Dennis, your headline misleads, as it suggests there are no appeals from an institution decision. As Judge Dyk and others have so carefully articulated, there will at least be both mandamus and challenges to the rulemaking itself, just under different standards of review and in different procedural postures. I have always thought your important contributions to educating the patent bar are generally balanced, thorough, and fair, regardless of whether I agree with you. But this headline risks looping you in with the quick-to-superlative-headline crew that has been distorting and oversimplifying PTAB practice to the uninitiated. That type of misinformation (or perhaps, “loose” information) is what fuels wasted time and paper as we bring everyone around to the actual picture of what’s going on. Which is to say, be careful how you draft these headlines. Oversimplification can lead to a lot of unnecessary panic and bad policy where the PTAB is concerned.
Thanks Jonathan. I appreciate that my post does not go into all of the nuances available to challenge A decision by the Review Board. However, a mandamus action is quite different from an appeal. And, it is hard to see how a headline that is essentially quotes the statute is misleading.
For one, there is no review of the facts even for substantial evidence.
Contrast the constitutional requirement imposed by Crowell v. Benson that jurisdictional facts must be reviewable de novo — or else the statute is unconstitutional if Congress made its intention to deny that review clear.
Jon
A thanks for clearing that up from a real life friend. You may be able to guess who I am by my rhetorical tone. Perhaps not.
Anyway, I personally regard you as an expert on PTAB matters.
I am one of the unitiated you speak of and I raised an eyebrow when I heard that petition institute decisions are not AT ALL appealable.

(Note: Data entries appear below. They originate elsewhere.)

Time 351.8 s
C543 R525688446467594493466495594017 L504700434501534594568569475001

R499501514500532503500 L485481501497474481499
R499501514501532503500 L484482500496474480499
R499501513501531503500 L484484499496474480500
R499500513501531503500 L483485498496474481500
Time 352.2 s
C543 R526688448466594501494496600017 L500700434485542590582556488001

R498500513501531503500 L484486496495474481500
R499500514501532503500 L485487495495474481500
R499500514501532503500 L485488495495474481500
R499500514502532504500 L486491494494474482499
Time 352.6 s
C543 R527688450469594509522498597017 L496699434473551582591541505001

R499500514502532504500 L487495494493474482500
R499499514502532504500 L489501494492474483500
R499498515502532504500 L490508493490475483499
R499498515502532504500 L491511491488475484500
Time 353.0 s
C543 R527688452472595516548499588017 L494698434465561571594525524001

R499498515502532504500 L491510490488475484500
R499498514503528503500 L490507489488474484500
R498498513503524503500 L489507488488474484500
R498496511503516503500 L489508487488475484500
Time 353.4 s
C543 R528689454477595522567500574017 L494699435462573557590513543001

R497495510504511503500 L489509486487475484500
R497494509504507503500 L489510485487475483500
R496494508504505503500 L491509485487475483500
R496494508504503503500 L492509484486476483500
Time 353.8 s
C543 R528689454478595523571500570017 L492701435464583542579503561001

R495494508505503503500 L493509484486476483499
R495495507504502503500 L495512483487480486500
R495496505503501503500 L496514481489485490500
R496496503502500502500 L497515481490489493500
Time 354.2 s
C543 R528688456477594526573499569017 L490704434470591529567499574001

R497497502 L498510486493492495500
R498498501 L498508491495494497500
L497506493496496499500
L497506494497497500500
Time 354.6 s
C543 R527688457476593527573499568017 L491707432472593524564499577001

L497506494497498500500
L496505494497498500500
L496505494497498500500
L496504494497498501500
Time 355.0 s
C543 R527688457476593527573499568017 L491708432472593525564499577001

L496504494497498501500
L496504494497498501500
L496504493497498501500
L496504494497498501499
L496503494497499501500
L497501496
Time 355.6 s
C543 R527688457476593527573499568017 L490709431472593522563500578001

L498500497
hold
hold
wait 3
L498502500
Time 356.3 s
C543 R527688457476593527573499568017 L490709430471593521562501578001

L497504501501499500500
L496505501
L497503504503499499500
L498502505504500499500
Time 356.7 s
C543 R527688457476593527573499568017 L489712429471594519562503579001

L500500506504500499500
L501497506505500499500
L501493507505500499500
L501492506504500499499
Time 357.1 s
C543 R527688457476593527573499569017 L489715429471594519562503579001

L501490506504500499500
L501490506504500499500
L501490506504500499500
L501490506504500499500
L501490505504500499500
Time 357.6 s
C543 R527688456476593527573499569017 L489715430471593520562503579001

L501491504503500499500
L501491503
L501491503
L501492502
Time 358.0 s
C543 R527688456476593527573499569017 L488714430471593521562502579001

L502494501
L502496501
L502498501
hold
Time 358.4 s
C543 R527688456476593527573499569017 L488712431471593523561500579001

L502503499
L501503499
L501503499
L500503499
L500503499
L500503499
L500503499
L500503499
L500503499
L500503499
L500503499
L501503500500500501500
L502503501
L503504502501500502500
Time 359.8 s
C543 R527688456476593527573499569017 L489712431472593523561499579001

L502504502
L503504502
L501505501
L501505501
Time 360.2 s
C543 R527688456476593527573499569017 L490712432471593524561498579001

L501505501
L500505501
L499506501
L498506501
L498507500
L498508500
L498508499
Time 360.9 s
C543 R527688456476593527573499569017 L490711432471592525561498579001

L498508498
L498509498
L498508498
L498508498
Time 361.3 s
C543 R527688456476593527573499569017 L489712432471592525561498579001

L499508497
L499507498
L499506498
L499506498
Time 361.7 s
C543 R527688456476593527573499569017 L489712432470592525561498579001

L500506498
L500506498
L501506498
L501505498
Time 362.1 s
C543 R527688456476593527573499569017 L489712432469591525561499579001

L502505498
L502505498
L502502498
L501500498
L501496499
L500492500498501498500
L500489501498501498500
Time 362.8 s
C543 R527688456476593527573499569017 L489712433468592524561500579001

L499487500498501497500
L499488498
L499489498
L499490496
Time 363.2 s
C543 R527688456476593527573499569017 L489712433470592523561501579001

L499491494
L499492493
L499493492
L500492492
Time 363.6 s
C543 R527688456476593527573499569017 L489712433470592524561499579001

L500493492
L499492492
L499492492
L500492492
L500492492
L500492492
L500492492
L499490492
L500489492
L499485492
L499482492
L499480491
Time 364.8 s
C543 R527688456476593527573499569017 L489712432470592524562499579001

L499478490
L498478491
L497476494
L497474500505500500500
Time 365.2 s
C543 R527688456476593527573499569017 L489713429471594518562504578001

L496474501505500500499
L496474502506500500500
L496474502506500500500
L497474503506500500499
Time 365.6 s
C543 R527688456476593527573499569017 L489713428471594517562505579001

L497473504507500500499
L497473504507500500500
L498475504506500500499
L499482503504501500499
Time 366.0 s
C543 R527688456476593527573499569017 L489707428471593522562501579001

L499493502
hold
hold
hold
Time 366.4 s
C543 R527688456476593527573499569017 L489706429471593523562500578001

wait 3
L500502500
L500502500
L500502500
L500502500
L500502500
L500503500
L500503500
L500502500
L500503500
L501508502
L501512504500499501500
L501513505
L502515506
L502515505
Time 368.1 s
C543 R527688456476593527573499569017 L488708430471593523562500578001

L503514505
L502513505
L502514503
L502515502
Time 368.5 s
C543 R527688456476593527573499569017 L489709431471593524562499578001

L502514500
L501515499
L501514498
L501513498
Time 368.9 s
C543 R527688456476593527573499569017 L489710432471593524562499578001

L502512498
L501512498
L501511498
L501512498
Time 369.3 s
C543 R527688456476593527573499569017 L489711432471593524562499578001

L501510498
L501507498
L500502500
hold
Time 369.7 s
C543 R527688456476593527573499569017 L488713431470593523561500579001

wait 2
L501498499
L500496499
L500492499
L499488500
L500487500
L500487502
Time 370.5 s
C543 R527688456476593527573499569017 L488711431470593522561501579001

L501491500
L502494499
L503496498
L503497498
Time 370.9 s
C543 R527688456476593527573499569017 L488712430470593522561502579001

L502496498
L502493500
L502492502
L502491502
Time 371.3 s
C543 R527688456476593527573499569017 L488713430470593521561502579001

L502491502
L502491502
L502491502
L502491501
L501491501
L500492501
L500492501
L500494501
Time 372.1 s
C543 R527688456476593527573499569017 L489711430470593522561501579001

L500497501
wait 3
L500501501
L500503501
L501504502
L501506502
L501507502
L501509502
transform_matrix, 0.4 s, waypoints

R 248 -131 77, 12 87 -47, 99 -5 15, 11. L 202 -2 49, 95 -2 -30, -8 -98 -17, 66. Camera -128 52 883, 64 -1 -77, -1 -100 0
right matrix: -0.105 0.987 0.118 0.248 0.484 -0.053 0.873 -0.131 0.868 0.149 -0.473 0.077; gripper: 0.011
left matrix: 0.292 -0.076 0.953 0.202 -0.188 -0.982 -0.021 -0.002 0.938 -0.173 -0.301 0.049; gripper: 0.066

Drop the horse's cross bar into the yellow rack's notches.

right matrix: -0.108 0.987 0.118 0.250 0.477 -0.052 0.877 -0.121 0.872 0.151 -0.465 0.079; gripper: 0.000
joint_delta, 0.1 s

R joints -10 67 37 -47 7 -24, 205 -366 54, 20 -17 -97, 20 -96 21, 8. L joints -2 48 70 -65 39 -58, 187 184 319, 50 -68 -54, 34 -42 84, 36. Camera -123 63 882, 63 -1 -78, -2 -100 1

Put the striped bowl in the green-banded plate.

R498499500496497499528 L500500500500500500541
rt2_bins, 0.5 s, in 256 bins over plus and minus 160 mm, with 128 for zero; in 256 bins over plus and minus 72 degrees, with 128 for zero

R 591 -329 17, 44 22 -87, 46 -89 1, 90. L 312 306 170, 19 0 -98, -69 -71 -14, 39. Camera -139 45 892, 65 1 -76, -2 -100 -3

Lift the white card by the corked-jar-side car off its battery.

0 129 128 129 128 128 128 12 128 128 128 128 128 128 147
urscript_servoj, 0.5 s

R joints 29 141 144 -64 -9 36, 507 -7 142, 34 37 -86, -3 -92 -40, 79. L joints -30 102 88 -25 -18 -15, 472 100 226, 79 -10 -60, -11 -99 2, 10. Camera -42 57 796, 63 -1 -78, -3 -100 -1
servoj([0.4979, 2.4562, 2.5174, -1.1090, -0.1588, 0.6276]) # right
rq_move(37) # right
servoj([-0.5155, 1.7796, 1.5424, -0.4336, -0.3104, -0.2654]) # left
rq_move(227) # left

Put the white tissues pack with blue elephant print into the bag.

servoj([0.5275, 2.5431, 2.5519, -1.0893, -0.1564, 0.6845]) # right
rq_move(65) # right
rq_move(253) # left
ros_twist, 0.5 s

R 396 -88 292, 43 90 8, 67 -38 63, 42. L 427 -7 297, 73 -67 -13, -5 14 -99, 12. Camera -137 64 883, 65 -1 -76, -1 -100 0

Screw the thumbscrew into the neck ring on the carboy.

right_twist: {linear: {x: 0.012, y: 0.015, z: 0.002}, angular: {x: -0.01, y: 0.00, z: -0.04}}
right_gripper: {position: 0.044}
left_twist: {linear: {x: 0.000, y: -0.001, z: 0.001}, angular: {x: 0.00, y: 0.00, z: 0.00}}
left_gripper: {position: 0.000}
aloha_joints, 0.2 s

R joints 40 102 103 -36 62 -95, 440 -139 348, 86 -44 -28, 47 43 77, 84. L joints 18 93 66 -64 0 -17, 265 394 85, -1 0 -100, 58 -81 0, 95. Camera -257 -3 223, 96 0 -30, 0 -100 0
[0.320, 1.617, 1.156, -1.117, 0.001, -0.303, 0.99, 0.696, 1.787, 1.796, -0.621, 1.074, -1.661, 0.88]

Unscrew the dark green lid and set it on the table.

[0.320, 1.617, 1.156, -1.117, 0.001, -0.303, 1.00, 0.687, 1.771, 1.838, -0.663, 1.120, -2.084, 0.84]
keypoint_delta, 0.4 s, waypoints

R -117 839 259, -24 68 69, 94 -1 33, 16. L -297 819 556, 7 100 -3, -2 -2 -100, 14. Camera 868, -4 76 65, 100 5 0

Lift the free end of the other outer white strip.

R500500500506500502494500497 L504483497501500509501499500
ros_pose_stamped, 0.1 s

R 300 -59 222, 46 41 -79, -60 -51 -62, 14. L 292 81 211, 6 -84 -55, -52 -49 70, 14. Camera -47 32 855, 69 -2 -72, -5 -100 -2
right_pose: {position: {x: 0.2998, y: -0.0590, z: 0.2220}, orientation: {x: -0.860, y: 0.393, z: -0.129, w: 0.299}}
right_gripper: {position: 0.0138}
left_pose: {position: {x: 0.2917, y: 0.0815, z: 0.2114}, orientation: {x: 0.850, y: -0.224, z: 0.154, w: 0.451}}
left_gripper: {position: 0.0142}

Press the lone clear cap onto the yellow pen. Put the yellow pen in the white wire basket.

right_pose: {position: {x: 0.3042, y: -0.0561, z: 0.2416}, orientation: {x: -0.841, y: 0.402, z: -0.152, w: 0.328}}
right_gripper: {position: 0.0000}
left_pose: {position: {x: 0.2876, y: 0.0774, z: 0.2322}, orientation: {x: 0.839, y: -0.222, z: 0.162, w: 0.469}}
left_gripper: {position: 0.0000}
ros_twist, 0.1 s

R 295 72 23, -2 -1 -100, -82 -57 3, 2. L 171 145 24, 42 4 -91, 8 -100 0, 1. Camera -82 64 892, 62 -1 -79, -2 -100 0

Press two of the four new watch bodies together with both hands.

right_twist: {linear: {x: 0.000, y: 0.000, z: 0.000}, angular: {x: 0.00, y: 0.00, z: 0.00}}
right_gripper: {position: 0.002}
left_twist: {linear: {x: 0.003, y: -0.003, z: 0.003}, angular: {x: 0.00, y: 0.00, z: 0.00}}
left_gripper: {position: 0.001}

If Director Lee denies a petition arbitrarily, Is this reviewable by any means? I have been led to believe that “no” is the answer to this question by several “chicken little” types and this makes no sense to me.
FYI
link to unifiedpatents.com
Your point?
You don’t think I know where Jon works?
He is also one of the most knowledgeable and reasonable attorneys I have ever met.
You are so clever with your “veiled” accusations of bias. By clever, I mean predictable.
The point is that “Jonathan Stroud” is a mouth piece for Google. Unified Patent is backed by Google , if you did not know that.
Anything “Jonathan Stroud” says has too be taken with a BIG grain of salt , because of who he represent.
He is one of those folks who want Lee at USPTO to grab as much power as she can and HELP Google steal AS Much as She can.
“Jonathan Stroud” is just asking Dennis to NOT Put the Obvious Power grab By Lee/PTAB/Google in the “Headline”
Because it is NOT good for Google anti-patent PR machine.
I wrote above
‘You are so clever with your “veiled” accusations of bias. By clever, I mean predictable.’
Captain obvious with the old tired conspiracy theory.
Yea I get it. Everyone who disagrees with you is bought and paid for. Except everyone who disagrees with you is right and you are not.
Sorry.
Do you have any facts to back up the existence this evil Google plot end all patents forever?
Wanna talk about tower 7 while we’re at it. Fire doesn’t melt steel you know?
There need not be any “sinister conspiracy” to see what is plainly there.
The patent system has been under attack from BOTH the left and the right.
The shiny hats go to those that seek to deny the obvious.
If by attack you mean. Under repair. And the left and right both agree. Where does that leave you? On the losing side of every argument. That’s where.